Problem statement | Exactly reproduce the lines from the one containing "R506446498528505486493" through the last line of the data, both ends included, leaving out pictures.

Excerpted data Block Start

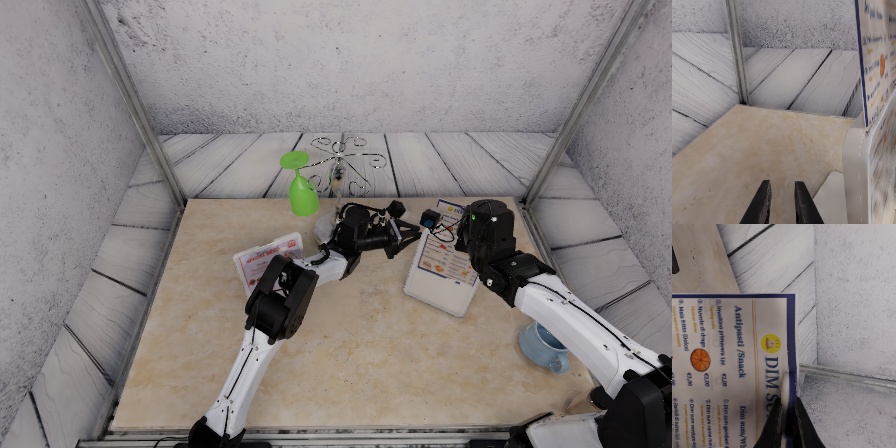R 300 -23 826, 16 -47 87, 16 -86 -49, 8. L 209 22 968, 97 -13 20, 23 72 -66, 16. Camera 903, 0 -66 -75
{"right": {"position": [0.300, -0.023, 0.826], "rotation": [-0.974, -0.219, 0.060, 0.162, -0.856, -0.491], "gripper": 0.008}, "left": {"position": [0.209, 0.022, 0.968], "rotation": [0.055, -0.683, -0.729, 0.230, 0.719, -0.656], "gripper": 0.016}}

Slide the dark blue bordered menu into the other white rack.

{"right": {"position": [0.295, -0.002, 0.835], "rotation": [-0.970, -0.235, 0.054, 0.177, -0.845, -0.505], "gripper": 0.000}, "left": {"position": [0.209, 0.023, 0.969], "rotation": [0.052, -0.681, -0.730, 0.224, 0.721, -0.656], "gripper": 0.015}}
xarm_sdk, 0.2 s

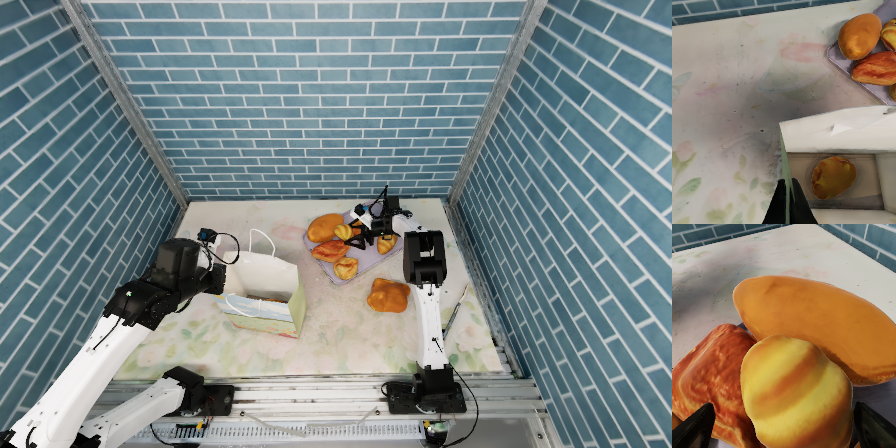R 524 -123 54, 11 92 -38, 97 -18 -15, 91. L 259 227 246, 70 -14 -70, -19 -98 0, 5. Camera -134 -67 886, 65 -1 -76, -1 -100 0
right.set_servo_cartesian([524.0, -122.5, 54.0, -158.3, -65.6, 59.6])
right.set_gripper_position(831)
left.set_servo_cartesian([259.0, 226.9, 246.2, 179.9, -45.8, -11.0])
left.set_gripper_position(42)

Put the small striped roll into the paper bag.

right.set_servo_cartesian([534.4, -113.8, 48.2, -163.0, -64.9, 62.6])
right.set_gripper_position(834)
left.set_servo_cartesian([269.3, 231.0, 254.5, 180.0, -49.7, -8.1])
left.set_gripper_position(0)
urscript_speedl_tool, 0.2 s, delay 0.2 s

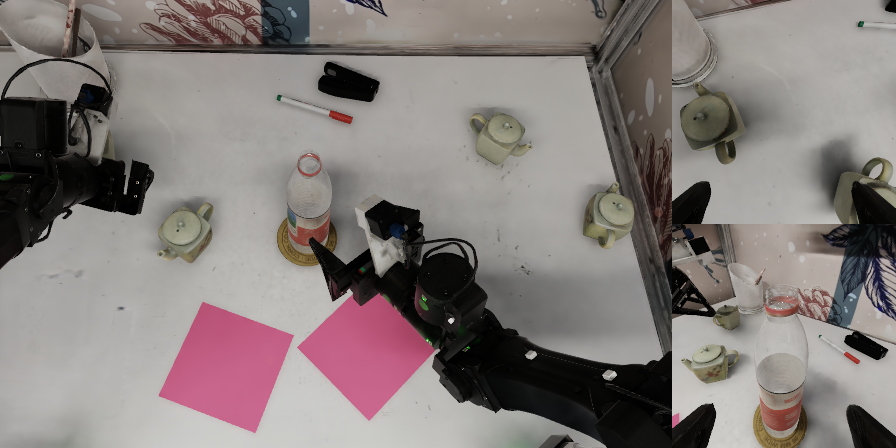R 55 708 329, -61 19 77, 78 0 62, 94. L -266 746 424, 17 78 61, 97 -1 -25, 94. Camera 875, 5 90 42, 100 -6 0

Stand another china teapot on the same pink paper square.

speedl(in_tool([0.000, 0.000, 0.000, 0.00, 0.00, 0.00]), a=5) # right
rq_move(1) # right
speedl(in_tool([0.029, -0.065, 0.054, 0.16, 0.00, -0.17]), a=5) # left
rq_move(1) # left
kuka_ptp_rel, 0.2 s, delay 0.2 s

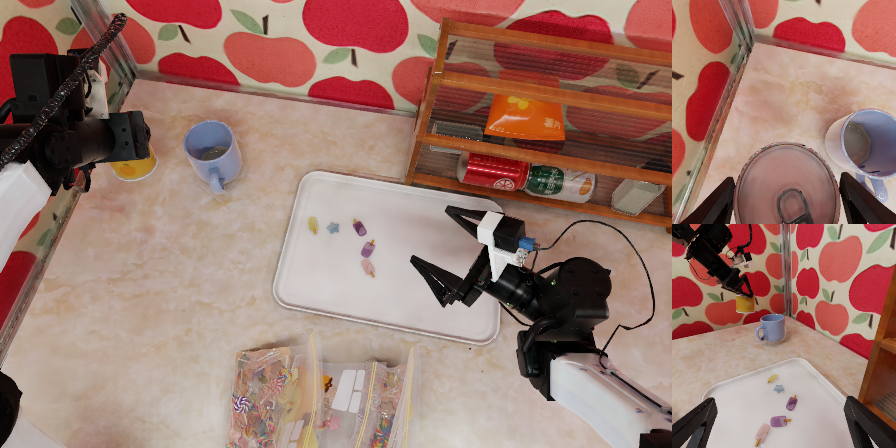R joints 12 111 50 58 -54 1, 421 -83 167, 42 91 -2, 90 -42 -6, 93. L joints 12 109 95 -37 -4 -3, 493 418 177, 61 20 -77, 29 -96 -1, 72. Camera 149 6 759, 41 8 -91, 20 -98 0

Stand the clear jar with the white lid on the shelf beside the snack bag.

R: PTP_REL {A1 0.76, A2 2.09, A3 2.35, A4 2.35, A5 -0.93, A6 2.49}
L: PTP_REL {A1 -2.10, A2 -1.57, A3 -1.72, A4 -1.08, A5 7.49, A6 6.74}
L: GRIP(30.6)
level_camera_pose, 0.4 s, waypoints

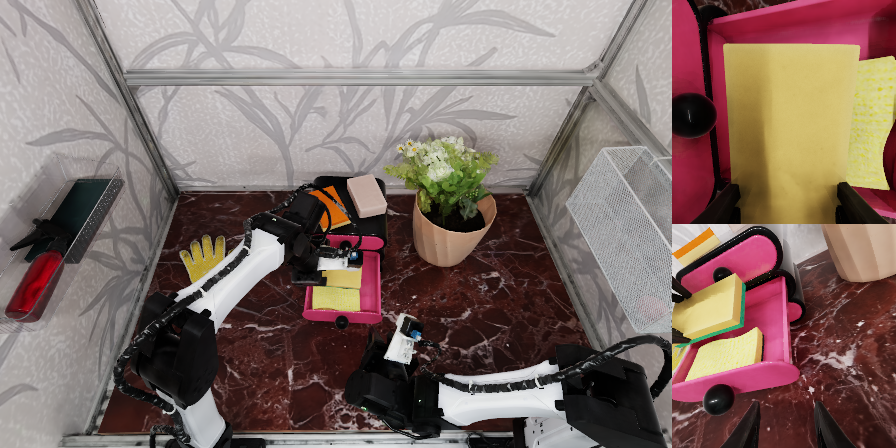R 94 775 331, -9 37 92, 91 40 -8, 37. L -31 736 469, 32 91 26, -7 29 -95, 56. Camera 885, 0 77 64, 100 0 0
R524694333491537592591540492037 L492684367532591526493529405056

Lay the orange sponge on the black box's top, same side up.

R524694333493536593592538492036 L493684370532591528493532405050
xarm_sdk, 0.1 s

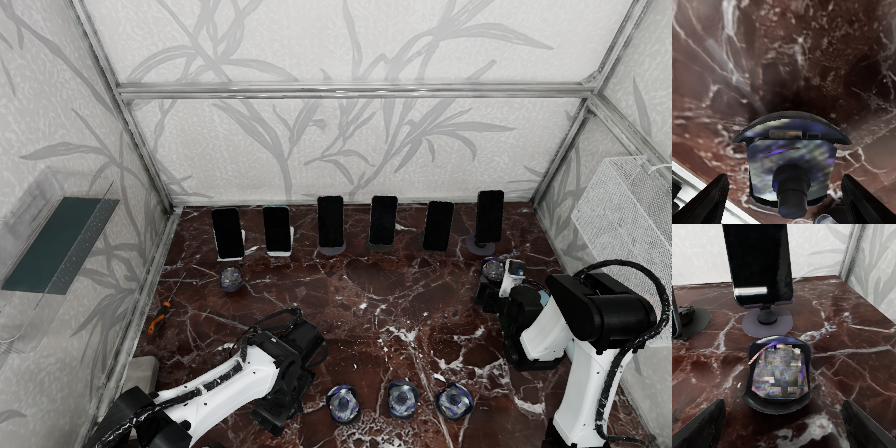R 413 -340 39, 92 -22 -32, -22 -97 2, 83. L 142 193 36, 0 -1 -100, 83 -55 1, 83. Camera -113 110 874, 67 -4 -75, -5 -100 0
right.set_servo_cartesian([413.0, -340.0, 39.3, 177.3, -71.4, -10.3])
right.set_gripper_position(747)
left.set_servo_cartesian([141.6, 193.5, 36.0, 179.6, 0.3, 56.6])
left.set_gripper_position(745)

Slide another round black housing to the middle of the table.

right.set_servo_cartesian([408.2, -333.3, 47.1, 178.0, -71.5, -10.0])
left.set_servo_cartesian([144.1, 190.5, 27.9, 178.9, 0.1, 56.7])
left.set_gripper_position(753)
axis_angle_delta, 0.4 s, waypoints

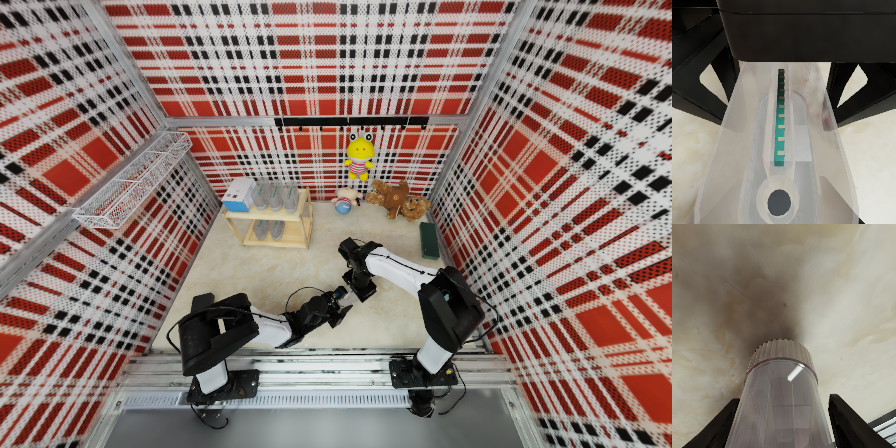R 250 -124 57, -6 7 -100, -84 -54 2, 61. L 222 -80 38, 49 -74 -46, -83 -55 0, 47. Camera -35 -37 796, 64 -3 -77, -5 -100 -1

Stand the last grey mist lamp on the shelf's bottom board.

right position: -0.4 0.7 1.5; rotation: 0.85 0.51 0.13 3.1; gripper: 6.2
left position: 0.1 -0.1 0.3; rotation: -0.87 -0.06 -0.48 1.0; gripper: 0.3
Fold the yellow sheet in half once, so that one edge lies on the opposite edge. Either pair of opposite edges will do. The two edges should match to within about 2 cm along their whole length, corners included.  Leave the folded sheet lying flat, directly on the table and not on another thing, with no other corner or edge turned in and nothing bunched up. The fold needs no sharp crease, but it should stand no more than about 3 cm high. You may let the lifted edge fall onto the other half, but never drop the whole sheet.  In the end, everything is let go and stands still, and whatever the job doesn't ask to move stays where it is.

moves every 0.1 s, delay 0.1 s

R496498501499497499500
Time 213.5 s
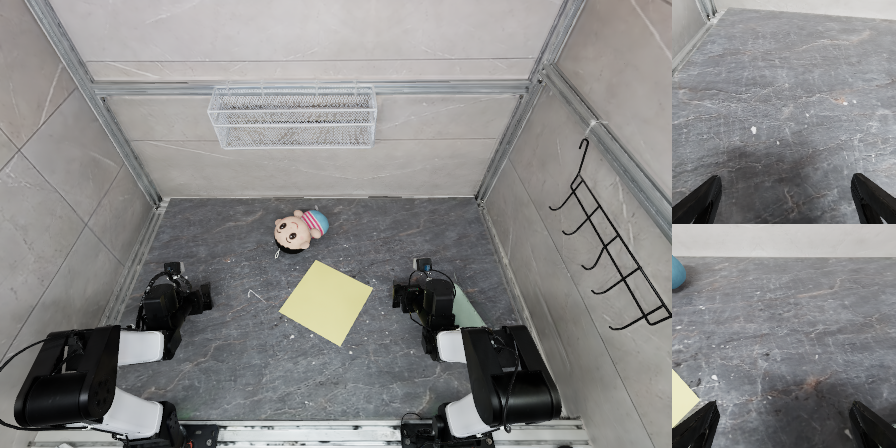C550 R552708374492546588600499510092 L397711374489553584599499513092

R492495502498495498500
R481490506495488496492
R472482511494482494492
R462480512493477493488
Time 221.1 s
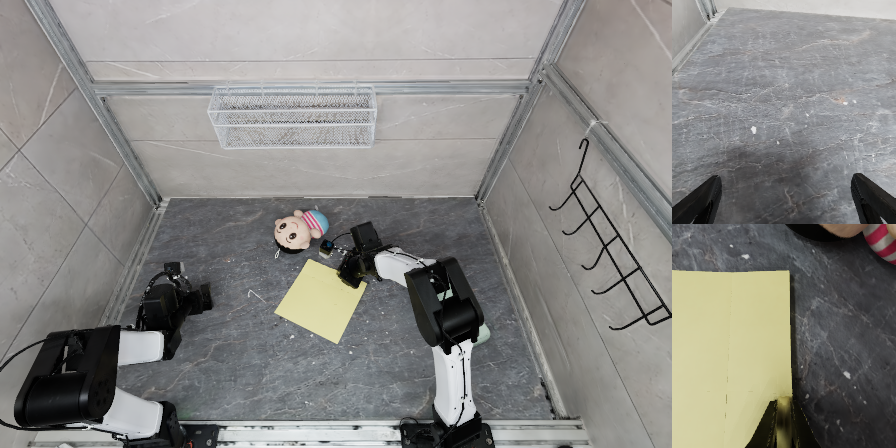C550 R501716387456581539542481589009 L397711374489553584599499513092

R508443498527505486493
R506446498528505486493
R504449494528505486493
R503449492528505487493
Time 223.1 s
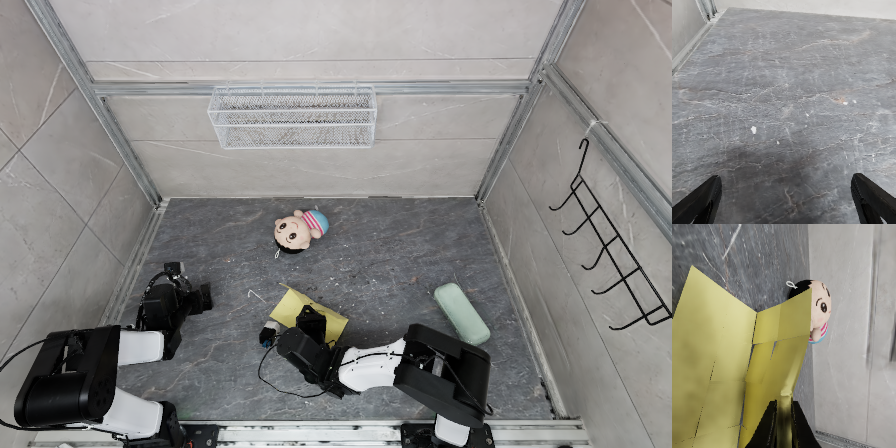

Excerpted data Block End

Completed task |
R506446498528505486493
R504449494528505486493
R503449492528505487493
Time 223.1 s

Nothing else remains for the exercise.